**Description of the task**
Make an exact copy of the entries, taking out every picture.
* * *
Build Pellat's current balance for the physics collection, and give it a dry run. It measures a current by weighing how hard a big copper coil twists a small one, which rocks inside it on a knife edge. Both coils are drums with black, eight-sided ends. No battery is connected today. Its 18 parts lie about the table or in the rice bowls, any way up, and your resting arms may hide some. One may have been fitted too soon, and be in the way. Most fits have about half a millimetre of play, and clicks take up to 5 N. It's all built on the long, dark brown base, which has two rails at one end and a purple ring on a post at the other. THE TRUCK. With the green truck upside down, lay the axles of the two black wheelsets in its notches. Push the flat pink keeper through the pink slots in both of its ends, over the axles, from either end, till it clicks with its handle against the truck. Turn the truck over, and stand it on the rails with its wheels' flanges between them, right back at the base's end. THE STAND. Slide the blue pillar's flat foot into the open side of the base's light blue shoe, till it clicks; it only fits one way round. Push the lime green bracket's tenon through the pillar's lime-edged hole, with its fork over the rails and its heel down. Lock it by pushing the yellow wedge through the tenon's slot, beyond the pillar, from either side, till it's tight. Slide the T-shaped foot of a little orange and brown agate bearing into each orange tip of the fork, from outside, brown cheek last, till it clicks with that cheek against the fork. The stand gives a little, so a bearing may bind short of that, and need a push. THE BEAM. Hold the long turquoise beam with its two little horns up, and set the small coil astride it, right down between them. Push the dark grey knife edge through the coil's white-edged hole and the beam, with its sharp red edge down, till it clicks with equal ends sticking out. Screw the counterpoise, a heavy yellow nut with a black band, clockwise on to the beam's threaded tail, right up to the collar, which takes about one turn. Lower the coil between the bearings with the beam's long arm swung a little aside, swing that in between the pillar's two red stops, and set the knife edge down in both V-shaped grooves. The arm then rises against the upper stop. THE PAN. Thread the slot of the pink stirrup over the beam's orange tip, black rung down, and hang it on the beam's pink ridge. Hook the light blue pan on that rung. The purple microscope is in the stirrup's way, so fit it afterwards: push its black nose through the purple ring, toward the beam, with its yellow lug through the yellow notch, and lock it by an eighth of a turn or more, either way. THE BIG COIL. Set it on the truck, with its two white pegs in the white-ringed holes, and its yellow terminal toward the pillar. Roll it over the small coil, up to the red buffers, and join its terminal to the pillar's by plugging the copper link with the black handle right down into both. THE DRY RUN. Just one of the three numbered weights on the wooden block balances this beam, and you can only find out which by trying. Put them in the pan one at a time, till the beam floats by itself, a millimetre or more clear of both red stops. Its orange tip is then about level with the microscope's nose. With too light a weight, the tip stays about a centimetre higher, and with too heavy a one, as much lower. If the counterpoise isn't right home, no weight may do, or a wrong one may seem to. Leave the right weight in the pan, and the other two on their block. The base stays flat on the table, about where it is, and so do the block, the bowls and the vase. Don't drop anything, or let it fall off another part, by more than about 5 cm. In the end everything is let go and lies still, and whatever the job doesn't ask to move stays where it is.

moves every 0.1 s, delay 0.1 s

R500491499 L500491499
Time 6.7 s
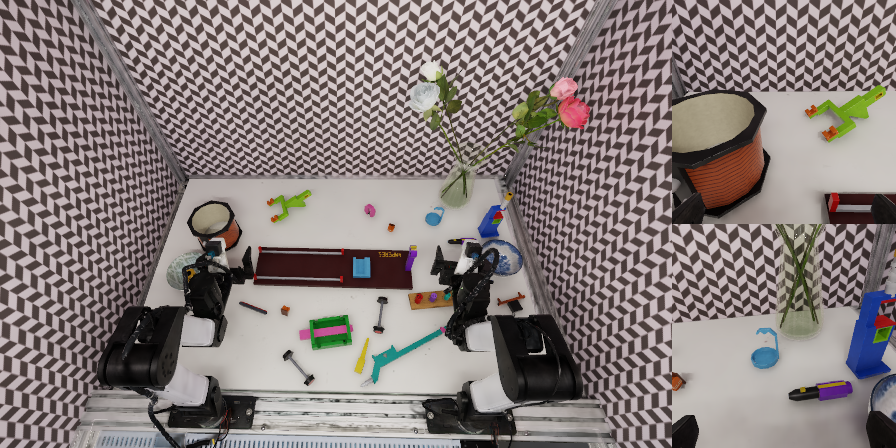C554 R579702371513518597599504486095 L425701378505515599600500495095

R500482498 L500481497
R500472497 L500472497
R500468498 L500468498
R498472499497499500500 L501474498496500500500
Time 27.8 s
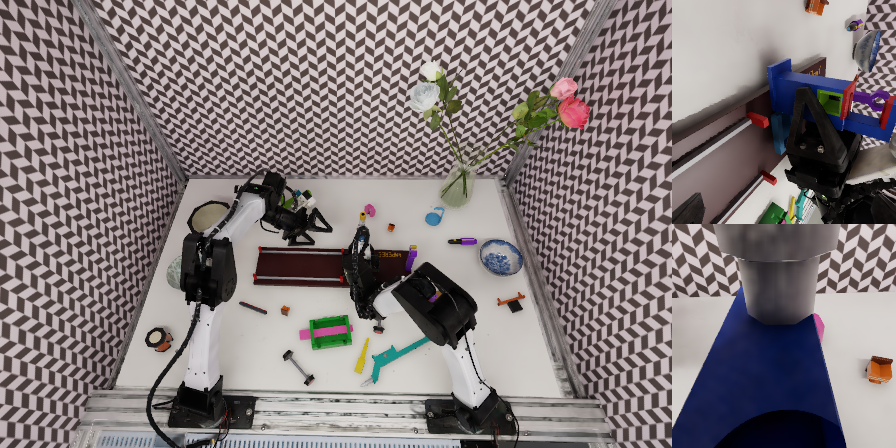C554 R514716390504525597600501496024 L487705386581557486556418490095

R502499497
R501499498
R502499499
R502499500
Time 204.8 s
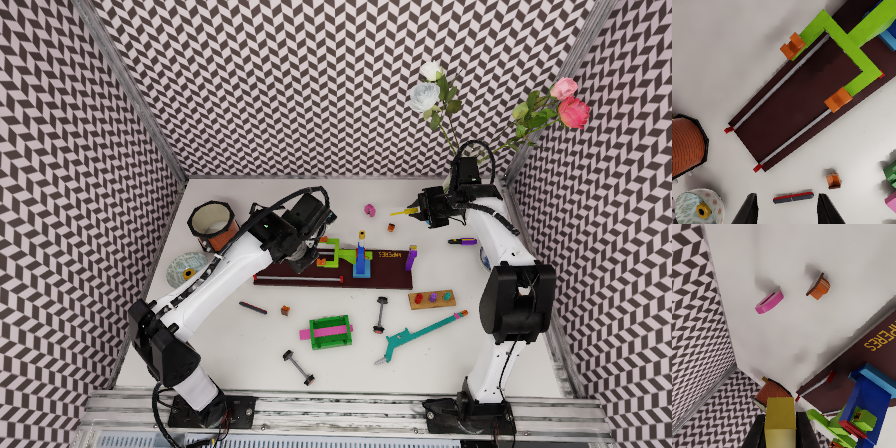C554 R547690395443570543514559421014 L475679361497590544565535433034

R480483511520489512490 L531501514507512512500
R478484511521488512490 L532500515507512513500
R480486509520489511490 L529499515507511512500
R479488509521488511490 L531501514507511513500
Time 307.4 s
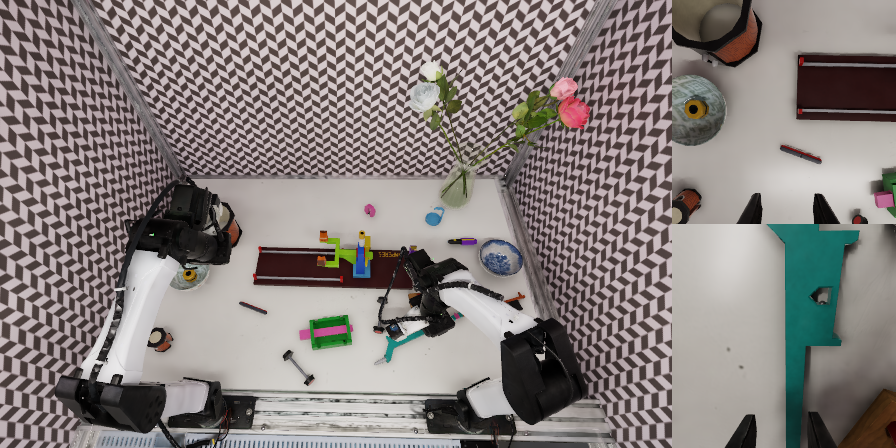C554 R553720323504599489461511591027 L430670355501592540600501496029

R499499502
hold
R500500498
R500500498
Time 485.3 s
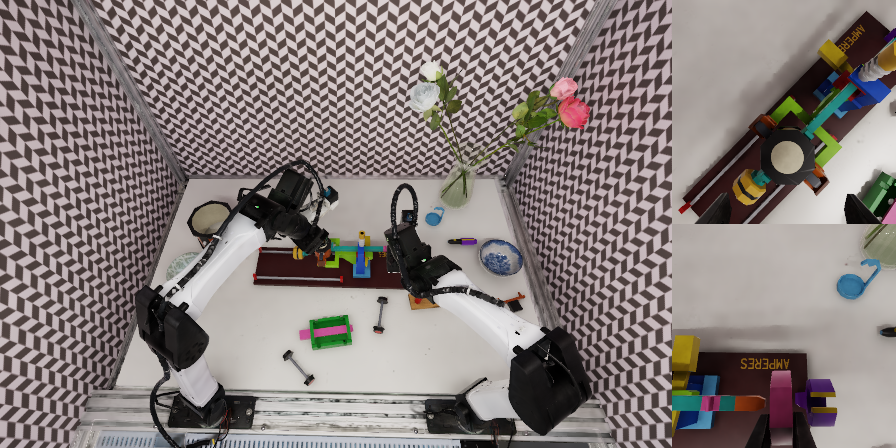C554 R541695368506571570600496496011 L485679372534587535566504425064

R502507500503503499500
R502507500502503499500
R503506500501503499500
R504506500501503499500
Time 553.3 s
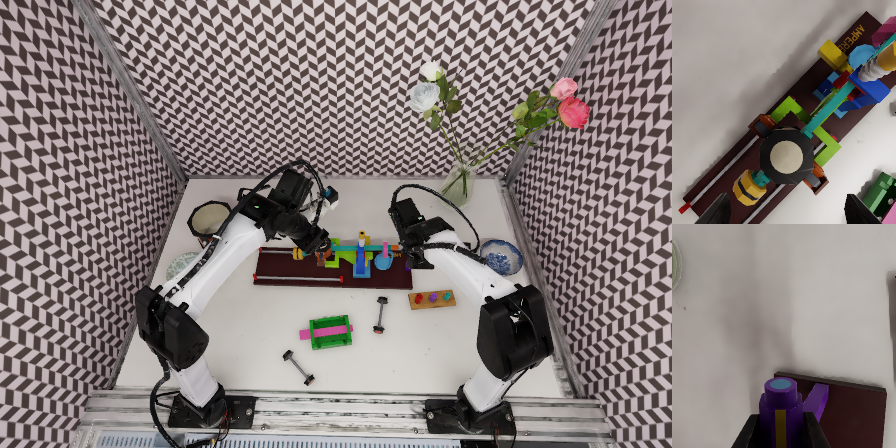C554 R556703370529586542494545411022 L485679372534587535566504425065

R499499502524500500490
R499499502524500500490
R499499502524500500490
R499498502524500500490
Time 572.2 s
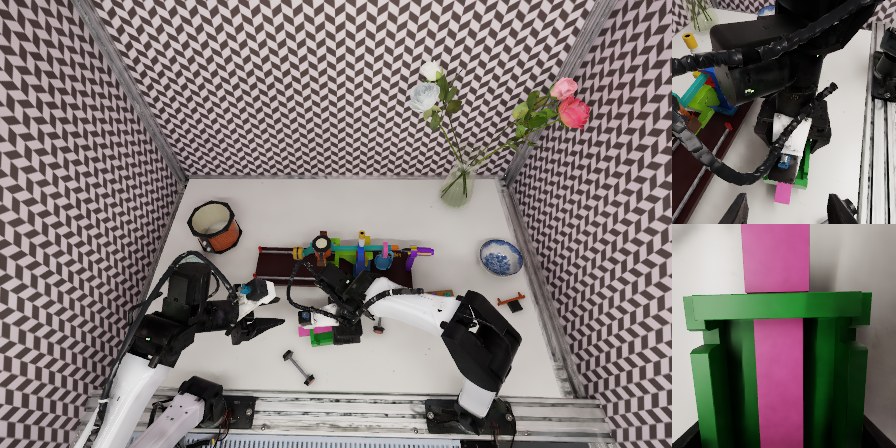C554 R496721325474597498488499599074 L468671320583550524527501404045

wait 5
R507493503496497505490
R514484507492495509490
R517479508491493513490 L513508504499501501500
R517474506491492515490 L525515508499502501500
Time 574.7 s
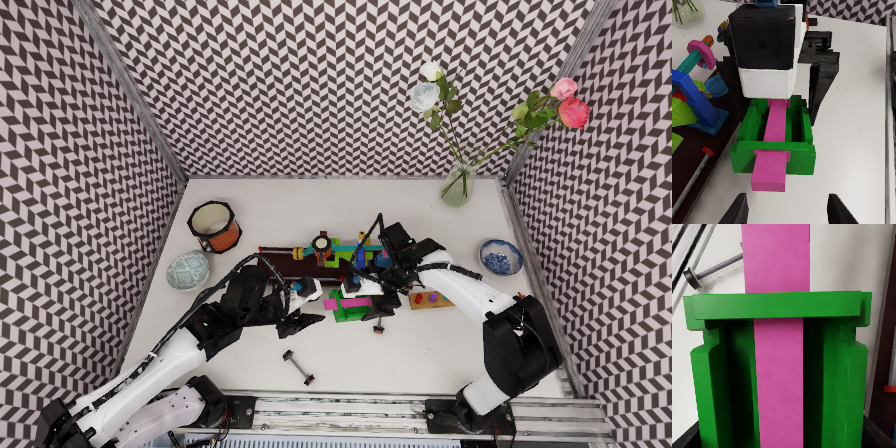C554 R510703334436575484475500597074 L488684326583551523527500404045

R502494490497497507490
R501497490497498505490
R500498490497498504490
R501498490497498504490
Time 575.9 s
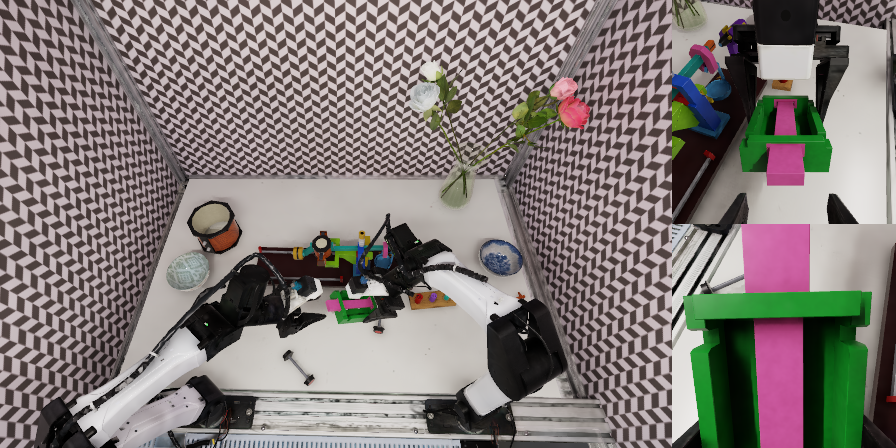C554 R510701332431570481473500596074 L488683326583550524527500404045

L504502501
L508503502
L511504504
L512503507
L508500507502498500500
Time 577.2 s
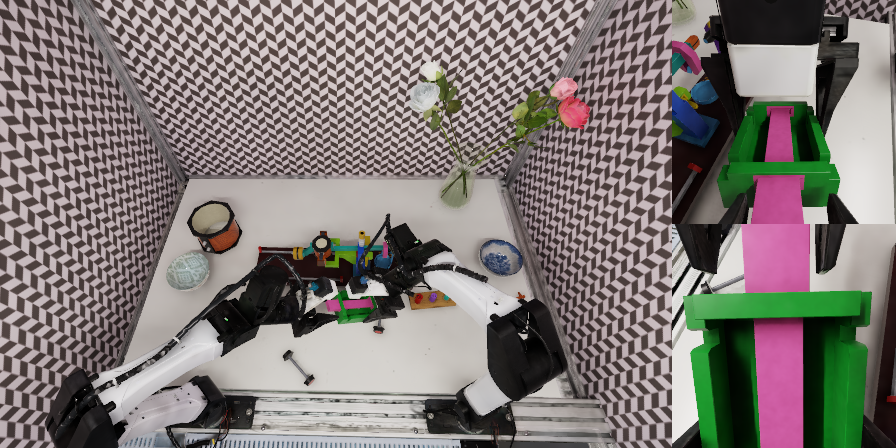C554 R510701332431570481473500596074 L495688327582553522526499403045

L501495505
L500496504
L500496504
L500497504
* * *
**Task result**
Build Pellat's current balance for the physics collection, and give it a dry run. It measures a current by weighing how hard a big copper coil twists a small one, which rocks inside it on a knife edge. Both coils are drums with black, eight-sided ends. No battery is connected today. Its 18 parts lie about the table or in the rice bowls, any way up, and your resting arms may hide some. One may have been fitted too soon, and be in the way. Most fits have about half a millimetre of play, and clicks take up to 5 N. It's all built on the long, dark brown base, which has two rails at one end and a purple ring on a post at the other. THE TRUCK. With the green truck upside down, lay the axles of the two black wheelsets in its notches. Push the flat pink keeper through the pink slots in both of its ends, over the axles, from either end, till it clicks with its handle against the truck. Turn the truck over, and stand it on the rails with its wheels' flanges between them, right back at the base's end. THE STAND. Slide the blue pillar's flat foot into the open side of the base's light blue shoe, till it clicks; it only fits one way round. Push the lime green bracket's tenon through the pillar's lime-edged hole, with its fork over the rails and its heel down. Lock it by pushing the yellow wedge through the tenon's slot, beyond the pillar, from either side, till it's tight. Slide the T-shaped foot of a little orange and brown agate bearing into each orange tip of the fork, from outside, brown cheek last, till it clicks with that cheek against the fork. The stand gives a little, so a bearing may bind short of that, and need a push. THE BEAM. Hold the long turquoise beam with its two little horns up, and set the small coil astride it, right down between them. Push the dark grey knife edge through the coil's white-edged hole and the beam, with its sharp red edge down, till it clicks with equal ends sticking out. Screw the counterpoise, a heavy yellow nut with a black band, clockwise on to the beam's threaded tail, right up to the collar, which takes about one turn. Lower the coil between the bearings with the beam's long arm swung a little aside, swing that in between the pillar's two red stops, and set the knife edge down in both V-shaped grooves. The arm then rises against the upper stop. THE PAN. Thread the slot of the pink stirrup over the beam's orange tip, black rung down, and hang it on the beam's pink ridge. Hook the light blue pan on that rung. The purple microscope is in the stirrup's way, so fit it afterwards: push its black nose through the purple ring, toward the beam, with its yellow lug through the yellow notch, and lock it by an eighth of a turn or more, either way. THE BIG COIL. Set it on the truck, with its two white pegs in the white-ringed holes, and its yellow terminal toward the pillar. Roll it over the small coil, up to the red buffers, and join its terminal to the pillar's by plugging the copper link with the black handle right down into both. THE DRY RUN. Just one of the three numbered weights on the wooden block balances this beam, and you can only find out which by trying. Put them in the pan one at a time, till the beam floats by itself, a millimetre or more clear of both red stops. Its orange tip is then about level with the microscope's nose. With too light a weight, the tip stays about a centimetre higher, and with too heavy a one, as much lower. If the counterpoise isn't right home, no weight may do, or a wrong one may seem to. Leave the right weight in the pan, and the other two on their block. The base stays flat on the table, about where it is, and so do the block, the bowls and the vase. Don't drop anything, or let it fall off another part, by more than about 5 cm. In the end everything is let go and lies still, and whatever the job doesn't ask to move stays where it is.

moves every 0.1 s, delay 0.1 s

R500491499 L500491499
Time 6.7 s
C554 R579702371513518597599504486095 L425701378505515599600500495095

R500482498 L500481497
R500472497 L500472497
R500468498 L500468498
R498472499497499500500 L501474498496500500500
Time 27.8 s
C554 R514716390504525597600501496024 L487705386581557486556418490095

R502499497
R501499498
R502499499
R502499500
Time 204.8 s
C554 R547690395443570543514559421014 L475679361497590544565535433034

R480483511520489512490 L531501514507512512500
R478484511521488512490 L532500515507512513500
R480486509520489511490 L529499515507511512500
R479488509521488511490 L531501514507511513500
Time 307.4 s
C554 R553720323504599489461511591027 L430670355501592540600501496029

R499499502
hold
R500500498
R500500498
Time 485.3 s
C554 R541695368506571570600496496011 L485679372534587535566504425064

R502507500503503499500
R502507500502503499500
R503506500501503499500
R504506500501503499500
Time 553.3 s
C554 R556703370529586542494545411022 L485679372534587535566504425065

R499499502524500500490
R499499502524500500490
R499499502524500500490
R499498502524500500490
Time 572.2 s
C554 R496721325474597498488499599074 L468671320583550524527501404045

wait 5
R507493503496497505490
R514484507492495509490
R517479508491493513490 L513508504499501501500
R517474506491492515490 L525515508499502501500
Time 574.7 s
C554 R510703334436575484475500597074 L488684326583551523527500404045

R502494490497497507490
R501497490497498505490
R500498490497498504490
R501498490497498504490
Time 575.9 s
C554 R510701332431570481473500596074 L488683326583550524527500404045

L504502501
L508503502
L511504504
L512503507
L508500507502498500500
Time 577.2 s
C554 R510701332431570481473500596074 L495688327582553522526499403045

L501495505
L500496504
L500496504
L500497504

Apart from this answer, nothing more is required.